Crypto policy expert Ron Hammond reported that banking regulators have launched “full-field pressure” against US crypto crypto companies. Regulations that directly concern market giants such as Binance confirm that this week will be busy.
Policy expert expects more regulatory action on the cryptocurrency market in the coming weeks
Ron Hammond, Director of Government Relations at the Blockchain Association, took to Twitter to express his dissatisfaction with the latest regulatory events in the crypto space. “Tomorrow may be Valentine’s Day, but don’t expect too much love for crypto at tomorrow’s Senate Banking hearing,” Hammond wrote in a critical thread about the contentious and much-discussed actions of the US Congress and banking regulators.

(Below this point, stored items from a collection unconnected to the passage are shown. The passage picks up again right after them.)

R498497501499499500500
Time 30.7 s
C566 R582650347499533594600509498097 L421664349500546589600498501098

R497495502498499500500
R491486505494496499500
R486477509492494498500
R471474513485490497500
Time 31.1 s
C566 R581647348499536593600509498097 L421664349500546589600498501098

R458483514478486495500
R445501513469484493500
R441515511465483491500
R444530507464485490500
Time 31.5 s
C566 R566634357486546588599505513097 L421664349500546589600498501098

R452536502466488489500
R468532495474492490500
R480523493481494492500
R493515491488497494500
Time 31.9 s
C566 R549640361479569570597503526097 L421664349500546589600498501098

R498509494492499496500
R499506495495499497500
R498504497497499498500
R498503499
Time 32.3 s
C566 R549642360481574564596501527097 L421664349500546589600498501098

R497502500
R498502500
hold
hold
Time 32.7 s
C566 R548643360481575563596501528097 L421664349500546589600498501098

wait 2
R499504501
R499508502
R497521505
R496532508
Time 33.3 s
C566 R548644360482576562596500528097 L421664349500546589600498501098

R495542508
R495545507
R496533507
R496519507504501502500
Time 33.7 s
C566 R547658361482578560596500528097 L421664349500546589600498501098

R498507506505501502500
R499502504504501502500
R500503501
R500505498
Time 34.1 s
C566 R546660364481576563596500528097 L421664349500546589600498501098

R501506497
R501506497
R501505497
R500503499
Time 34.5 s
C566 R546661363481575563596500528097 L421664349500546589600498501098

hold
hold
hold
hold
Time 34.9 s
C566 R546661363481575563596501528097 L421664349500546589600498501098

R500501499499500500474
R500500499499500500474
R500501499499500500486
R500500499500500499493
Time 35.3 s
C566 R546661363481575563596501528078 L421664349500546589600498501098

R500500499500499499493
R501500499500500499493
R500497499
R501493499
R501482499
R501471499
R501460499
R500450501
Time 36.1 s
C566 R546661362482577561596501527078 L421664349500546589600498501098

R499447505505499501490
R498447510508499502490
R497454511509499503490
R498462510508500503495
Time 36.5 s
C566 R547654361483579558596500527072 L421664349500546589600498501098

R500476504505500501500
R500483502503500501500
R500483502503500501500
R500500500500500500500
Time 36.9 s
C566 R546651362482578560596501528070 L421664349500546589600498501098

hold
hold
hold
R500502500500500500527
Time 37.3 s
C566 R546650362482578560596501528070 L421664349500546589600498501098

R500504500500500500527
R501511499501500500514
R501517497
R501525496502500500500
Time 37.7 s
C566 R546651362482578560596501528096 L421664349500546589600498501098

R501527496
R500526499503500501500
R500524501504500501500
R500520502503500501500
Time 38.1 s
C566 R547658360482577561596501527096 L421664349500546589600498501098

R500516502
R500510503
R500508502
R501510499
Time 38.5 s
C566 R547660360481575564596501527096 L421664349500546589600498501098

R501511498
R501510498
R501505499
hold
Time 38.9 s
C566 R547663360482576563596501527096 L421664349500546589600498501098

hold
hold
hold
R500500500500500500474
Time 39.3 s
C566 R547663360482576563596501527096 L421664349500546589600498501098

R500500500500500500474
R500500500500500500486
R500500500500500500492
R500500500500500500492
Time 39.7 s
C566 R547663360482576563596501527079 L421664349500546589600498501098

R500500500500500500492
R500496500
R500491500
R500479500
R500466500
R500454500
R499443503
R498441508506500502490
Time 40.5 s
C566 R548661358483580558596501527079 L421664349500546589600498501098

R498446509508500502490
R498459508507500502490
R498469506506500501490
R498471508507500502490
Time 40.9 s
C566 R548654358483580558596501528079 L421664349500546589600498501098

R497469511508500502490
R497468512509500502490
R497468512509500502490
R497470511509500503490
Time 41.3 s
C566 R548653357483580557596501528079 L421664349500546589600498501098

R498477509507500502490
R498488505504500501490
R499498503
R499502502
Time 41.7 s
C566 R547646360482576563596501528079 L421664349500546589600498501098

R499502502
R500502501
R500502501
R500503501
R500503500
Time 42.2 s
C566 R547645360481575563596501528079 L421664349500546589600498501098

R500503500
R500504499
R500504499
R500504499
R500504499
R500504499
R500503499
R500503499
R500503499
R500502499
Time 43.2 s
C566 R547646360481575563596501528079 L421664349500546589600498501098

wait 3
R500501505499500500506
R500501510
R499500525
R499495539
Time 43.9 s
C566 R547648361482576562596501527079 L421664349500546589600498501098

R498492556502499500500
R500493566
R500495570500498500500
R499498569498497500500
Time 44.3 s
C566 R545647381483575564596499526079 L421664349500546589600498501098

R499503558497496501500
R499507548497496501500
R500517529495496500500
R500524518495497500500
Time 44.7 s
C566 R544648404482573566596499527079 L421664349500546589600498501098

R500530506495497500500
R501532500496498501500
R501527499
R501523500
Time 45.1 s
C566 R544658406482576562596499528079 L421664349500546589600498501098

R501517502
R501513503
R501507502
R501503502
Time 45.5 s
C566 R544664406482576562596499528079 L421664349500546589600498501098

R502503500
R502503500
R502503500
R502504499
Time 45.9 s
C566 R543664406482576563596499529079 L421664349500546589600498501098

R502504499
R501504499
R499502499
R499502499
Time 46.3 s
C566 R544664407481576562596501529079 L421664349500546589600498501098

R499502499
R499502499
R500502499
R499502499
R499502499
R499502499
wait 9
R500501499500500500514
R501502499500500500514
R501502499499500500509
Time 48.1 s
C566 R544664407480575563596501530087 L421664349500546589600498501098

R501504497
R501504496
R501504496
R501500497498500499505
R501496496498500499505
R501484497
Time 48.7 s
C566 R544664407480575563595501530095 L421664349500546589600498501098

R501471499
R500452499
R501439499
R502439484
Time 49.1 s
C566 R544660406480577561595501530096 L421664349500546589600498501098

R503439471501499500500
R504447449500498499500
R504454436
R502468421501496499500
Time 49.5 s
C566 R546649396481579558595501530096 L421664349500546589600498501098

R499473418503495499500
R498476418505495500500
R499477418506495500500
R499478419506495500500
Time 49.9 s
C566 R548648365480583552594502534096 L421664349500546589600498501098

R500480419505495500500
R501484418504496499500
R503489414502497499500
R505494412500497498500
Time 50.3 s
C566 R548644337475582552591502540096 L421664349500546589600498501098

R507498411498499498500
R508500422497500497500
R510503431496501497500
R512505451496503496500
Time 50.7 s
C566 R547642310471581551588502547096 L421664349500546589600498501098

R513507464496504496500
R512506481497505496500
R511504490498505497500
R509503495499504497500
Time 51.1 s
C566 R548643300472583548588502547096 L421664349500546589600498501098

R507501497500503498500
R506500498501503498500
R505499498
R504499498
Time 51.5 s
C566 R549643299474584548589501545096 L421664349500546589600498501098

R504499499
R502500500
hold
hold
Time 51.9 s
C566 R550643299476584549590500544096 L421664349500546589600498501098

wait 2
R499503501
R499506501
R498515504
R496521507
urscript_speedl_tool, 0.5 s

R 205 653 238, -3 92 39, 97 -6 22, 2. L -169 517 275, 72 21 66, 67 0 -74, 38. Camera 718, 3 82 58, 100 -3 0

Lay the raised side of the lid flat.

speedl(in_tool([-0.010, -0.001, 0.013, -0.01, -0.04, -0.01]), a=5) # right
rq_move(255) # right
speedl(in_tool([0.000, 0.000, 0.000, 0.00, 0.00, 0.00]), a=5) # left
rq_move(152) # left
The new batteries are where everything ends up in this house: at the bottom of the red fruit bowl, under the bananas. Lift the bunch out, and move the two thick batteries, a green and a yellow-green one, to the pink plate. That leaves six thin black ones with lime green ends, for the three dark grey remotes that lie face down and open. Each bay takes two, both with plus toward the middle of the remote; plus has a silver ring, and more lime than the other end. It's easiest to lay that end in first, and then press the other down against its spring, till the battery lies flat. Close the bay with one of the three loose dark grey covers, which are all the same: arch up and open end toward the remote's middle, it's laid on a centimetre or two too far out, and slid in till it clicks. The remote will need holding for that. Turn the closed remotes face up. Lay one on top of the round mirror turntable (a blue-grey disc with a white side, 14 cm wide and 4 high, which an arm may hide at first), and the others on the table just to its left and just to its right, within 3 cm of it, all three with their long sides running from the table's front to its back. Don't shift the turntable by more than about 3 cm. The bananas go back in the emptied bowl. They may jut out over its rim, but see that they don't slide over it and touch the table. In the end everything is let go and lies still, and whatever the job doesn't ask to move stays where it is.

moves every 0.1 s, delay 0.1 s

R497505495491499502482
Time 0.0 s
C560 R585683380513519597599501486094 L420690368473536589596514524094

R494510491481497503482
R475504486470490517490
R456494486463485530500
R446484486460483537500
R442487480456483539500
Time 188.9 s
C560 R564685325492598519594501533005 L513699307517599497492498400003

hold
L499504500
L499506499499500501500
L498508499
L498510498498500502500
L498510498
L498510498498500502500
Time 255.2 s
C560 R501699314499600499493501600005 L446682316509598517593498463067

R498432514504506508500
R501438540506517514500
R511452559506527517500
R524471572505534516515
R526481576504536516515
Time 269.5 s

Hammond explains that it’s not just Congress, that banking regulators are launching full-field pressure against US crypto firms. It also touches on something the crypto community has noticed recently. The questionable pace of new rules, guidelines, legislation and hearings in 2023, which Hammond calls “brutal”.
Stablecoins are on regulators’ radar
Most surprising of the developments, according to the policy expert, is the aggression of federal banking regulators, who seem eager to single out crypto companies for 2023 in terms of banking relations. Hammond expands on these points, stating:
The latest rule, issued by the Fed last week, was one that made a lot of noise in DC. The February 7 letter reads more as a parting text than a policy statement. It not only bans cryptocurrency activities by state member banks, but also restricts stablecoin issuance and more.
SEC begins banning cryptocurrency staking products
Ron Hammond also touches on the staking sanction against Kraken and wonders what many other crypto companies might be discussing internally, considering the fiasco resulted in a deal. He adds that the need for legislation in the stablecoin space is now more critical than ever. Hammond concludes his bulleted article, asking his readers to expect further regulatory action in the coming weeks:
Tomorrow’s Senate Banking hearing will be much more meaningful than the celebrity hearing in December, and that’s by design. Opponents will likely approve of crypto leaving financial institutions, while crypto supporters will quickly attack the Fed/SEC.
Meanwhile, the SEC will target crypto firms operating as ‘qualified guardians’. As Bloomberg reported on Feb. 14, the SEC is working on a draft proposal that would make it harder for crypto companies to hold cryptocurrencies on behalf of their clients. According to the reports, a five-member SEC panel will vote on February 15 whether the proposal moves to the next stage. A majority vote – three-fifths – will be required before the rest of the SEC can formally vote on the proposal. If approved, the offer will be modified with feedback as needed.